The traditional law firm model has come under significant strain as a result of the coronavirus pandemic. Progress towards a more fully realized digital transformation of the sector has accelerated, achieving in the space of a few weeks what would have normally taken several years. This rapid evolution is showing no signs of slowing up yet. Law firm resilience – both immediate and longer-term – now rests on the ability to be agile and flexible, while still providing a high-quality service.

Over the past few weeks we’ve spoken to hundreds of customers asking the question, “how do I add instant flexibility and improve risk management in our operations?” Spotting this as a business opportunity, a growing minority of IP professionals are looking at ways they can embrace the new paradigm. Rather than return to ‘business as before’, they want to build flexibility into their operations to allow them to take advantage.

This is not a knee-jerk reaction. Rather, it’s the rational response from firms looking to instantly enhance their risk management, and future profitability, in the face of sudden and unprecedented change.

cash flow is king

Law firms tend to not hold particularly large cash reserves. Operating generally as a partnership, profits are distributed throughout the year, and there are usually high fixed costs including real estate, business services staff and wider legal administrative teams. When the going is good, scale can be leveraged fruitfully and the cash balance is less of an issue. But when there is a broader downturn and a reduction in client demand then that leverage reverses, becoming an anchor which can potentially drag the firm down.

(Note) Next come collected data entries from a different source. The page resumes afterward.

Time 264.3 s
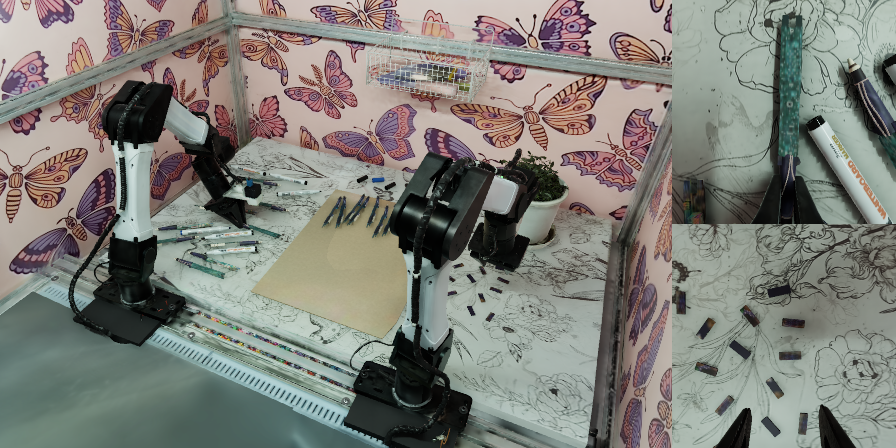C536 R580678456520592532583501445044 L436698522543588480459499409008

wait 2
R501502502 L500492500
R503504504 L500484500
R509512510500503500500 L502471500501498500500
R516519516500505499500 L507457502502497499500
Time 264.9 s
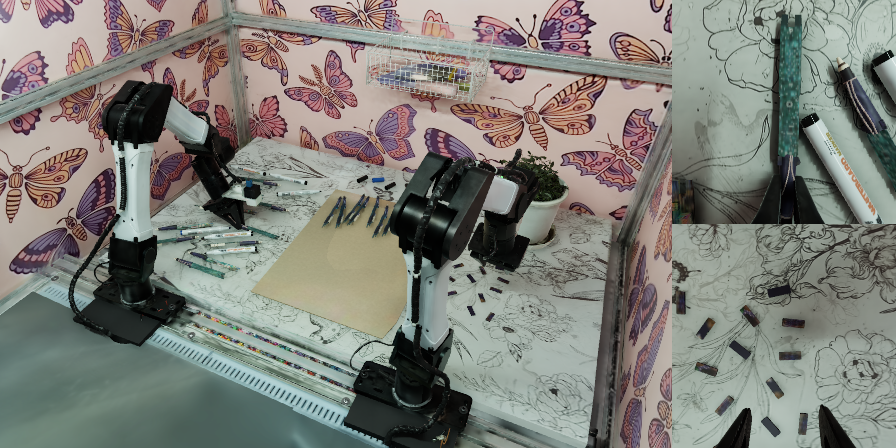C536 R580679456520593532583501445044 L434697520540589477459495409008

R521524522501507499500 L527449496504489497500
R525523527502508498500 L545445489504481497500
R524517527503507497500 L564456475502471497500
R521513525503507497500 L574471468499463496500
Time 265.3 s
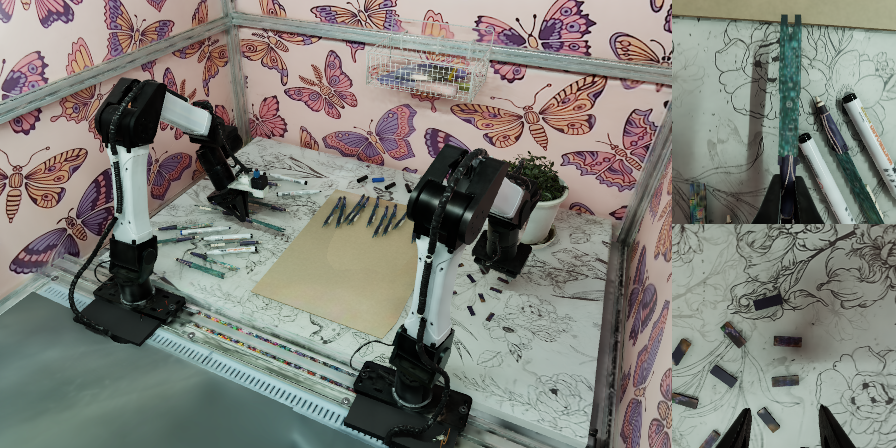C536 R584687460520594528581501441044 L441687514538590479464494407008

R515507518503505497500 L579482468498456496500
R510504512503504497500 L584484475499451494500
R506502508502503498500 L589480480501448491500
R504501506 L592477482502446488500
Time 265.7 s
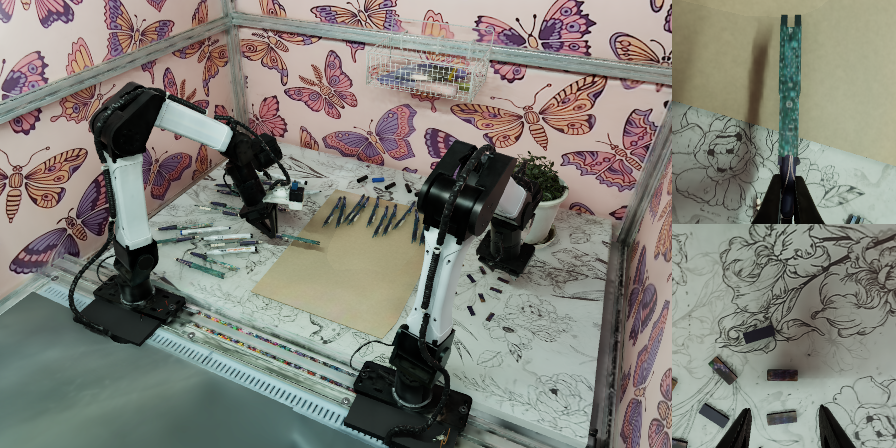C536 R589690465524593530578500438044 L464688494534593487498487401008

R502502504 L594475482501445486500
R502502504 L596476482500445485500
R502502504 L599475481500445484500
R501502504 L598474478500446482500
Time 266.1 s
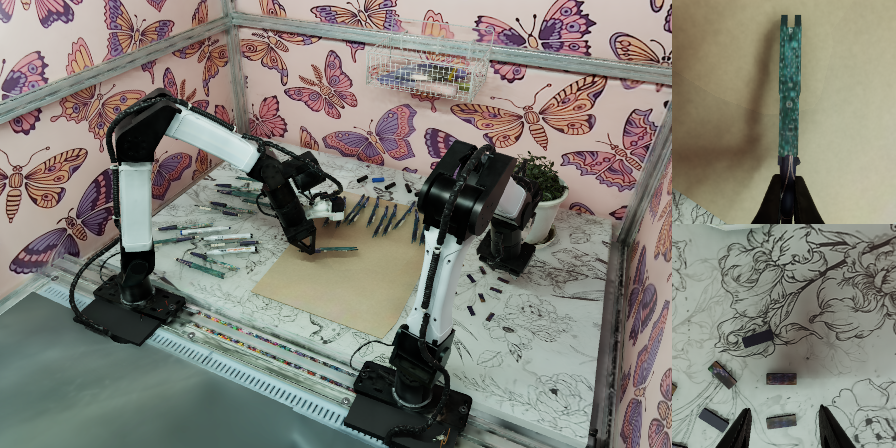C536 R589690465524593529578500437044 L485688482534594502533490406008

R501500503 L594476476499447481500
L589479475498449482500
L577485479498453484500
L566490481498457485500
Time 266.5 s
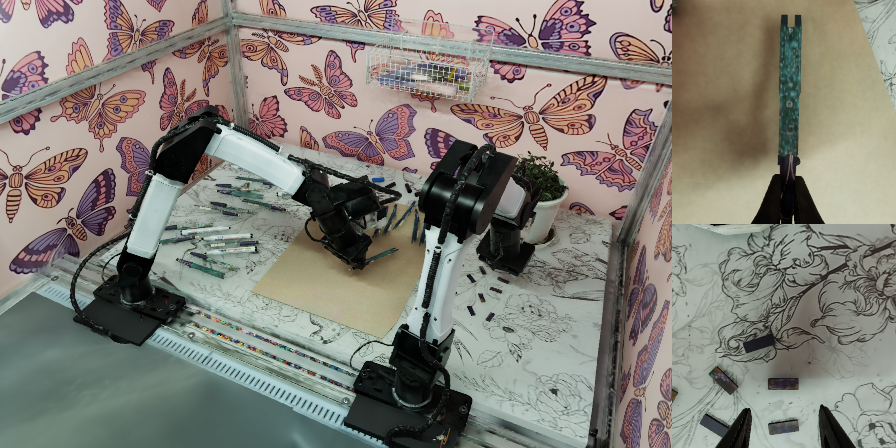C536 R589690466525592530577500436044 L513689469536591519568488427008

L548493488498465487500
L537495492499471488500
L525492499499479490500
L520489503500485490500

With Covid-19 sending the global economy into freefall, cash flow is now top of the agenda for many firms compounded by the issue of lock up, unpaid balances, the ‘hidden crisis’ for law firms is still a dominant discussion topic amongst managing partners – and may now be the difference between business survival or collapse. This is why we have seen a hard-line approach taken by many firms, to pause profit distributions to partners, cut pay and use governmental support to decrease overheads so far as is possible in the current climate.

Against this backdrop, the argument for keeping all skills and services in-house no longer seems so compelling. In fact, today the reverse is more likely to be true: firms need to reduce their fixed costs – and fast.

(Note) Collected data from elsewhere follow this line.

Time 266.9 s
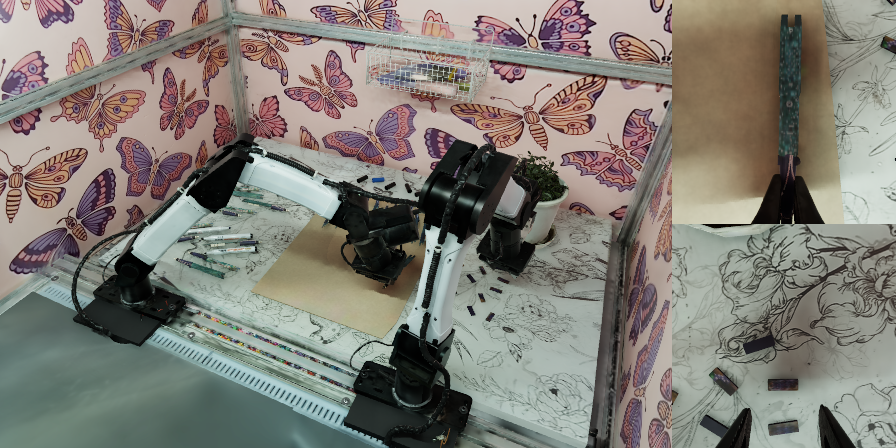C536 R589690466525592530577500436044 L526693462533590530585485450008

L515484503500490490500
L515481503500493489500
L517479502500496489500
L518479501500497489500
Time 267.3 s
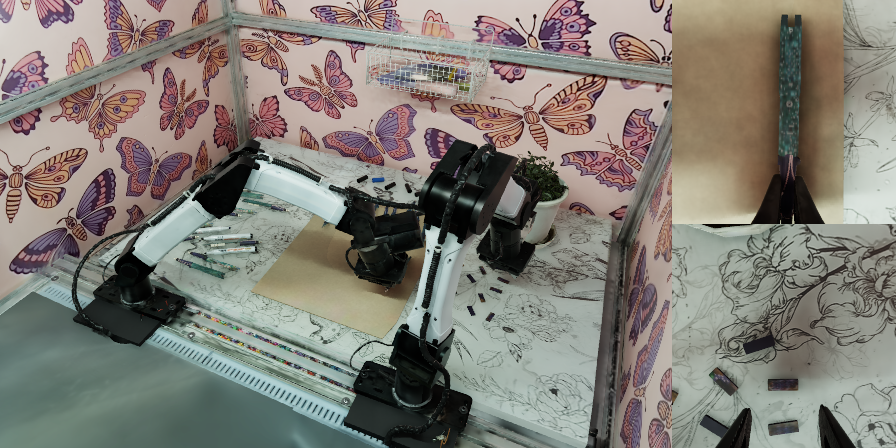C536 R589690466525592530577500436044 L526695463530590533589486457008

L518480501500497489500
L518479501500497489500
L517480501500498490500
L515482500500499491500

technology and outsourcing: tools for reSilience

At the same time, with firms now running far leaner operations and shifting up a gear to facilitate remote working, they are acutely aware of the need to work smarter than ever before to maintain productivity and profitability. Delivering the same level of client care – or better – from a smaller, more disparate workforce is one of the key challenges of this crisis.

Digitalizing and outsourcing routine processes are coming to the fore as tools of resilience, creating more streamlined systems and enabling firms to access specialist global resources for a fraction of the cost of retaining their own, freeing them up to focus on higher-value work while providing flexible access to scale as required.  Meanwhile, the forced implementation of remote working has improved law firm digital literacy substantially while demonstrating the efficacy of cloud solutions both in terms of accessibility and security / resilience.

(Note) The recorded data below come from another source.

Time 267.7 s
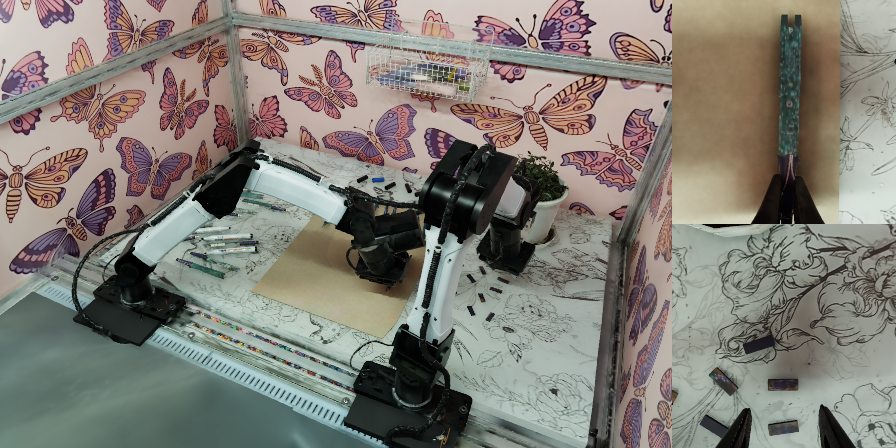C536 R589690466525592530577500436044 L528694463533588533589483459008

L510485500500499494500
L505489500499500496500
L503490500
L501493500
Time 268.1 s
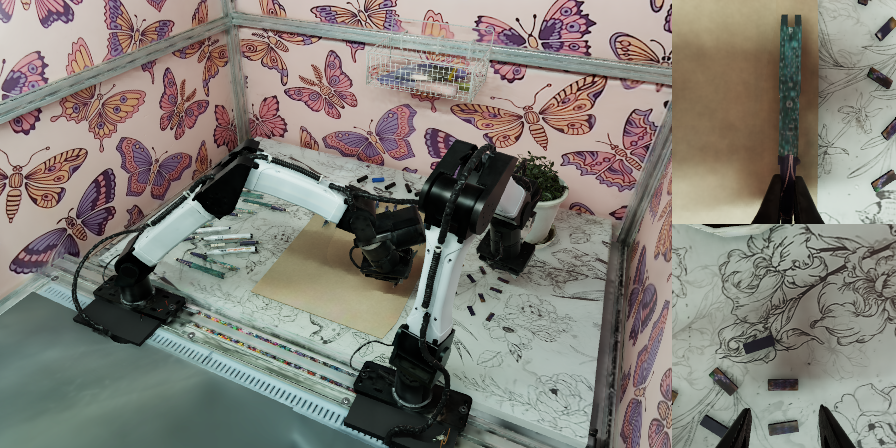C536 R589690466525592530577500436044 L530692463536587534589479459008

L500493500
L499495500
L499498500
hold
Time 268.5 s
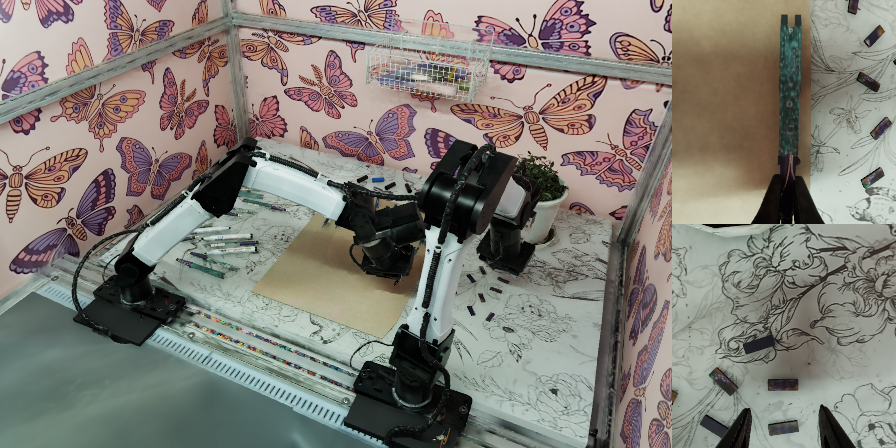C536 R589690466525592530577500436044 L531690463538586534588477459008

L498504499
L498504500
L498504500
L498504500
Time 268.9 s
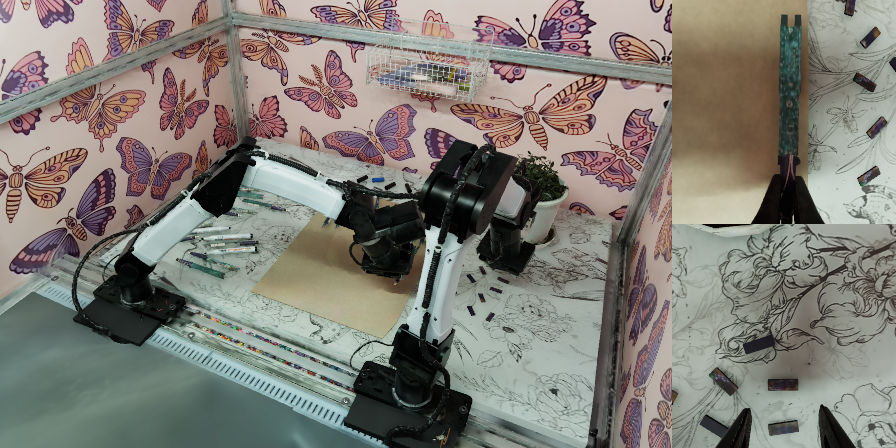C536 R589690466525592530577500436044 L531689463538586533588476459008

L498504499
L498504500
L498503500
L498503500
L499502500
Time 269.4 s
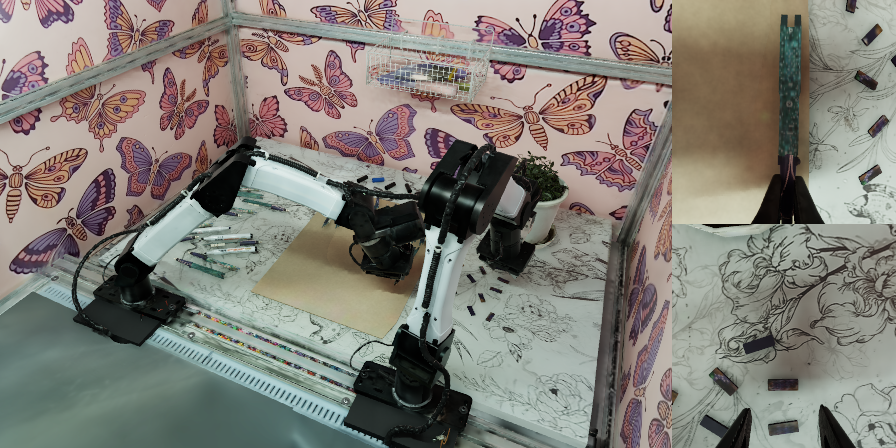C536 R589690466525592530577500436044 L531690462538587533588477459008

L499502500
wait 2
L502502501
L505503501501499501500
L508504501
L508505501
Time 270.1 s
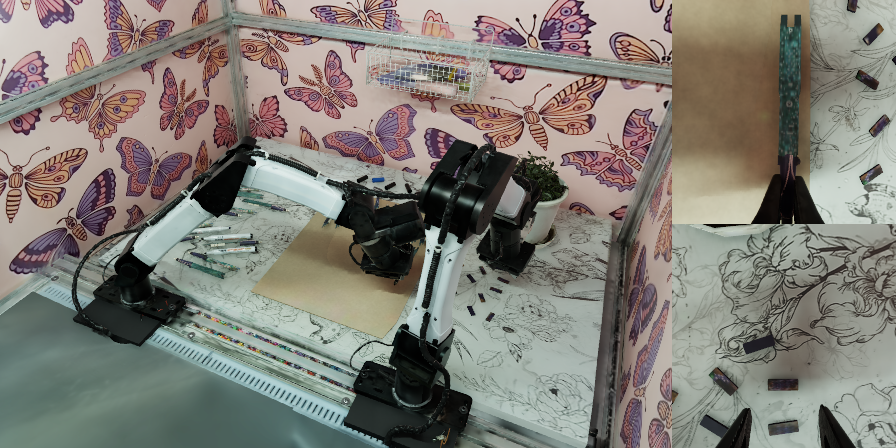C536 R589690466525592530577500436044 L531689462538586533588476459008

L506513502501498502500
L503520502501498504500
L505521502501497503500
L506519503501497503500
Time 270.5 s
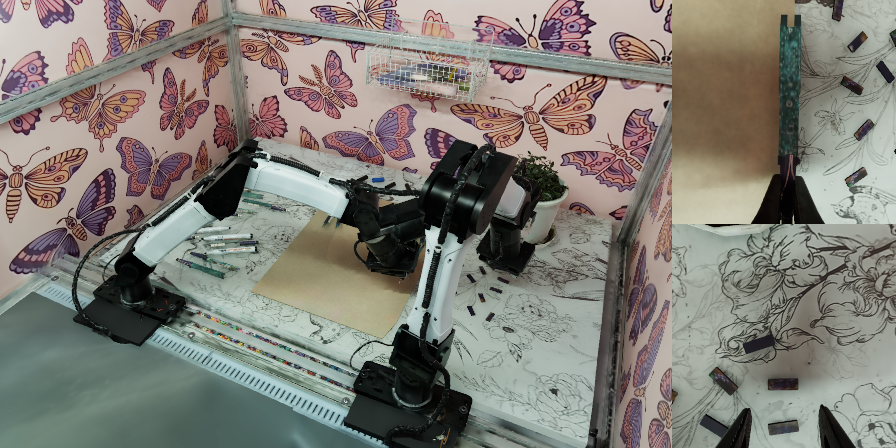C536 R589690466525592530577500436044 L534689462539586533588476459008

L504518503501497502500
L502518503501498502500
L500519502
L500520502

This brings with it a real opportunity for the ambitious. Law firms are already innovating to establish new products and services tailored to what is becoming known as the ‘new normal’, and the host of new demands from legal clients that will result. But more can be done.

There are three key questions law firms should now be asking themselves

  • Are our people effectively deployed to create lasting value? People are the primary sources of value and the highest cost center for services businesses. Strategic, commercial deployment of that resource is fundamental. The current crisis has shown that many previously analogue, low level process can now be digitized, improving efficiency and resilience, and enabling lawyers to focus on building deeper client relationships and delivering high level work.
  • How can fixed costs be cut while maintaining quality and scale? Many firms emerging from Covid-19 will be far leaner operations, but this does not mean sacrificing scale. It means removing the redundant and outsourcing or automating the inefficient. This will provide the flexibility to scale up swiftly and without high investment costs for training/recruitment in the good times, and scaling back effectively when there is a drop in demand.
  • Will clients be satisfied with status-quo solutions? Legal clients are increasingly sophisticated, often requiring more for less given the current economic climate. They are cognisant of value and experience at every stage of engagement. The expectation cannot be that the cost of bloated and inefficient operations can be passed on to these clients. A leaner, more agile and more flexible legal industry, fully digitalized and deploying smart solutions will emerge post-Covid-19.

The coronavirus crisis will be the catalyst for change in the industry and though there will continue to be disruption and challenges in the coming months and even years, the opportunity to create a smarter, more effective legal industry paradigm should and must now be seized. The world which will emerge from the current crisis will demand it.